(WIP) feat: split pkg build vs container

.github/workflows/build_push_pr_ecr.yml

@@ -4,59 +4,147 @@ on:
   pull_request:
     types: [opened, synchronize, reopened]
 
+env:
+  CONDA_CHANNEL: "s3://hls-conda-channels/hls-atmospheric-correction/pr-${{ github.event.pull_request.number }}"
+  CONDA_CHANNEL_HTTP: "https://hls-conda-channels.s3.amazonaws.com/hls-atmospheric-correction/pr-${{ github.event.pull_request.number }}"

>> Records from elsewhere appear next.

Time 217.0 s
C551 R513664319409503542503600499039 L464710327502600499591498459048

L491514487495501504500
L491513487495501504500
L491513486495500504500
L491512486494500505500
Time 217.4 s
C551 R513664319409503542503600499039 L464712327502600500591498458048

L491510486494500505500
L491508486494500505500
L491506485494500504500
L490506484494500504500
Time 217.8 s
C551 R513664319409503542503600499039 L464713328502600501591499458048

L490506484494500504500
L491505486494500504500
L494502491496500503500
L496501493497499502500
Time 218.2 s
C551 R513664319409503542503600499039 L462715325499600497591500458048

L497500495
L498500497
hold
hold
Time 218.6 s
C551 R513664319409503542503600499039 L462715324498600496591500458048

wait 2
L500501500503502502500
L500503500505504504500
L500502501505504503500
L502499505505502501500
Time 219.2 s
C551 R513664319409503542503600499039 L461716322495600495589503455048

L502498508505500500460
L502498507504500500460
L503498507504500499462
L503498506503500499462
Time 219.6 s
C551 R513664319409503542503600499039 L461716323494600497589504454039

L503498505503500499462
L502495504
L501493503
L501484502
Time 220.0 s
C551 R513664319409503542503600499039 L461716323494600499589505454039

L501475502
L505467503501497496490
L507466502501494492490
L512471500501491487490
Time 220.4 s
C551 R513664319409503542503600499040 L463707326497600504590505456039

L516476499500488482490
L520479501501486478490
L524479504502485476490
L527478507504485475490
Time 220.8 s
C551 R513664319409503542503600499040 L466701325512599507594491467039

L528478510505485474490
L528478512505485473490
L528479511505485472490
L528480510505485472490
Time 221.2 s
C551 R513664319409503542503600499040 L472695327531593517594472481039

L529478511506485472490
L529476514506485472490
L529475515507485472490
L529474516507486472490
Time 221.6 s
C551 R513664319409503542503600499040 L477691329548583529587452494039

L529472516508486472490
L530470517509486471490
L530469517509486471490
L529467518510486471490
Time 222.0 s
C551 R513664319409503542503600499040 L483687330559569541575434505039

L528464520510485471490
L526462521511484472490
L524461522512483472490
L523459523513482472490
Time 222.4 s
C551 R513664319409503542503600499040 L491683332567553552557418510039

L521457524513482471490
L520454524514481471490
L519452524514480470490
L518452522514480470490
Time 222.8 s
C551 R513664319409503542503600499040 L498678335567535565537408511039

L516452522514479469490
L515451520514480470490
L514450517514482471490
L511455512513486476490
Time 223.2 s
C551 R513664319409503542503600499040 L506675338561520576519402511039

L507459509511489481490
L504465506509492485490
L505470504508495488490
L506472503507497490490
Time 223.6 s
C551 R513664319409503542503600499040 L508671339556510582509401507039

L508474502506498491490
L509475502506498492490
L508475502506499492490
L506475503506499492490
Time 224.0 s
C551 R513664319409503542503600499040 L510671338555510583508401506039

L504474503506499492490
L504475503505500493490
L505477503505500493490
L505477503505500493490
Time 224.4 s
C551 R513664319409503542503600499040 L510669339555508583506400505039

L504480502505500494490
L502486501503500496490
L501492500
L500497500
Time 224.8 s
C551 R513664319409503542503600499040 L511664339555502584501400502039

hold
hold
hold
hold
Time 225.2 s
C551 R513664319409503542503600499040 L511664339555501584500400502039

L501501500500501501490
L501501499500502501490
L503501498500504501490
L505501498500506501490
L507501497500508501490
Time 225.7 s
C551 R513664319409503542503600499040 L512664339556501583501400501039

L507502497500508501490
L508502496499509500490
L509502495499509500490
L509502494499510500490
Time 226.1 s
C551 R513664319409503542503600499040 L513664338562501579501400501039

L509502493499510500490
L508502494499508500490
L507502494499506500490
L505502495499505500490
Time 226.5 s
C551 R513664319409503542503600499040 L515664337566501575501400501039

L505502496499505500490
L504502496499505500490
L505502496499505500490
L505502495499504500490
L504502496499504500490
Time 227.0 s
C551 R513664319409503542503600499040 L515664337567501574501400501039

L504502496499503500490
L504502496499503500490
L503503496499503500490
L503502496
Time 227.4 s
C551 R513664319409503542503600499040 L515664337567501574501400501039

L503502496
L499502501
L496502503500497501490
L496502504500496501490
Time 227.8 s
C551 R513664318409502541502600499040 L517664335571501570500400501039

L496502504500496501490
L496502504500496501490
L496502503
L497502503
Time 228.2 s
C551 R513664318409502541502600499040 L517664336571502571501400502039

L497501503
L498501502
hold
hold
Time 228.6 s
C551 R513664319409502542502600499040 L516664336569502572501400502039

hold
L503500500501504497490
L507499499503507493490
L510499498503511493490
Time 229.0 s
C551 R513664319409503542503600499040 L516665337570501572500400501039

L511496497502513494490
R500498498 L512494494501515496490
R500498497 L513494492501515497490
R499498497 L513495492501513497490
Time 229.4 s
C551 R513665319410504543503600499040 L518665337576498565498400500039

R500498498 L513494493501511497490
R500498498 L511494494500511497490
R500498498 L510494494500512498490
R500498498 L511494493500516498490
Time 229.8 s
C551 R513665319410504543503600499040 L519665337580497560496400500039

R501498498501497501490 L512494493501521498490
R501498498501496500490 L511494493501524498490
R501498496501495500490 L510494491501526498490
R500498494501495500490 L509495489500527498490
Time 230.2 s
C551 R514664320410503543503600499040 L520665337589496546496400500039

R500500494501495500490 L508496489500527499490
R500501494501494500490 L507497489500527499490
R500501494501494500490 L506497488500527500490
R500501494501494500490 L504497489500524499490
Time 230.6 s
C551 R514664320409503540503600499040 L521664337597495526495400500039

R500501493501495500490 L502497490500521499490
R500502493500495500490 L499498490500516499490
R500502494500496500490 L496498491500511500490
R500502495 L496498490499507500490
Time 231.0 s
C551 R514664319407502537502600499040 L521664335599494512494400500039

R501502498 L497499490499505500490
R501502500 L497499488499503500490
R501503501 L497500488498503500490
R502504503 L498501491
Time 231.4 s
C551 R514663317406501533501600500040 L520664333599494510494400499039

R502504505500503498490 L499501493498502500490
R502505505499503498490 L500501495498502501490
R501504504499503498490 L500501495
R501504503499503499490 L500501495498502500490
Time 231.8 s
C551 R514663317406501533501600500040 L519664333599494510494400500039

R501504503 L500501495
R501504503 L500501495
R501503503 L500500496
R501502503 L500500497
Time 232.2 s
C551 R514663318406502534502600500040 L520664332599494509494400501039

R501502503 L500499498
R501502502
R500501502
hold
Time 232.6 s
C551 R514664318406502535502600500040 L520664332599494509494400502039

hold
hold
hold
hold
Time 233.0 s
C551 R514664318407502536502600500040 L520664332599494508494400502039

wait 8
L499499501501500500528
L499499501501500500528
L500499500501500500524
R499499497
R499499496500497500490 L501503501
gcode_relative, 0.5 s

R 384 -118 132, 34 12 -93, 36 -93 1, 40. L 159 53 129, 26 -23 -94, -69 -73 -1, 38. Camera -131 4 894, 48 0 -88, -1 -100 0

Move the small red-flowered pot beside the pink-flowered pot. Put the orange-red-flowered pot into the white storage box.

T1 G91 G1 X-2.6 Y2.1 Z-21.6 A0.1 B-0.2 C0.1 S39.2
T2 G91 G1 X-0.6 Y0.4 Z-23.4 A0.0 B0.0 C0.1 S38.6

+  # FIXME: for now set "--frozen" since we're having trouble with inconsistent lockfiles
+  PIXI_FROZEN: true
+
+permissions:
+  contents: write
+  id-token: write
+
 jobs:
-  build_push_to_ecr:
+  # ------------------------------------------------------------------
+  # JOB 1: Dynamic Analysis
+  # ------------------------------------------------------------------
+  analyze:
     runs-on: ubuntu-latest
+    outputs:
+      has_changes: ${{ steps.detect.outputs.has_changes }}
+      docker_changed: ${{ steps.detect.outputs.docker_changed }}
+      build_order: ${{ steps.detect.outputs.build_order }}
+    steps:
+      - uses: actions/checkout@v4
+        with:
+          fetch-depth: 0
+
+      - uses: prefix-dev/setup-pixi@v0.9.2
+        with:
+          frozen: true
+          environments: build
+
+      - name: Run Change Detection
+        id: detect
+        run: |
+          pixi run -e build determine-targets
 
+  # ------------------------------------------------------------------
+  # JOB 2: Sequential Build & Publish
+  # ------------------------------------------------------------------
+  build-and-publish:
+    needs: analyze
+    if: needs.analyze.outputs.has_changes == 'true'
+    runs-on: ubuntu-latest
     steps:
-      - name: Configure AWS credentials
-        uses: aws-actions/configure-aws-credentials@v5
+      - uses: actions/checkout@v4
+
+      - name: Free disk space
+        uses: jlumbroso/free-disk-space@main
+        with:
+          large-packages: false  # takes too long for ~4.7GB
+          docker-images: true
+
+      - uses: prefix-dev/setup-pixi@v0.9.2
+        with:
+          frozen: true
+          environments: build
+
+      - name: Install Tools
+        run: pixi global install rattler-build rattler-index awscli
+
+      - name: Configure AWS Credentials
+        uses: aws-actions/configure-aws-credentials@v4
         with:
           aws-access-key-id: ${{ secrets.AWS_ACCESS_KEY_ID }}
           aws-secret-access-key: ${{ secrets.AWS_SECRET_ACCESS_KEY }}
           aws-region: us-west-2
 
-      - name: Login to Amazon ECR
-        id: login-ecr
-        uses: aws-actions/amazon-ecr-login@v2
+      - name: Execute Build Sequence
+        run: |
+          pixi run -e build \
+            build-publish-packages \
+            "${{ needs.analyze.outputs.build_order }}"
 
-      - uses: actions/checkout@v2
+  # ------------------------------------------------------------------
+  # JOB 3: Docker Build & Lockfile Update
+  # ------------------------------------------------------------------
+  build-docker:
+    needs: [analyze, build-and-publish]
+    # Run if Docker changed OR if packages were rebuilt (and build job succeeded)
+    if: |
+      always() &&
+      (needs.analyze.outputs.docker_changed == 'true' || needs.analyze.outputs.has_changes == 'true') &&
+      (needs.build-and-publish.result == 'success' || needs.build-and-publish.result == 'skipped')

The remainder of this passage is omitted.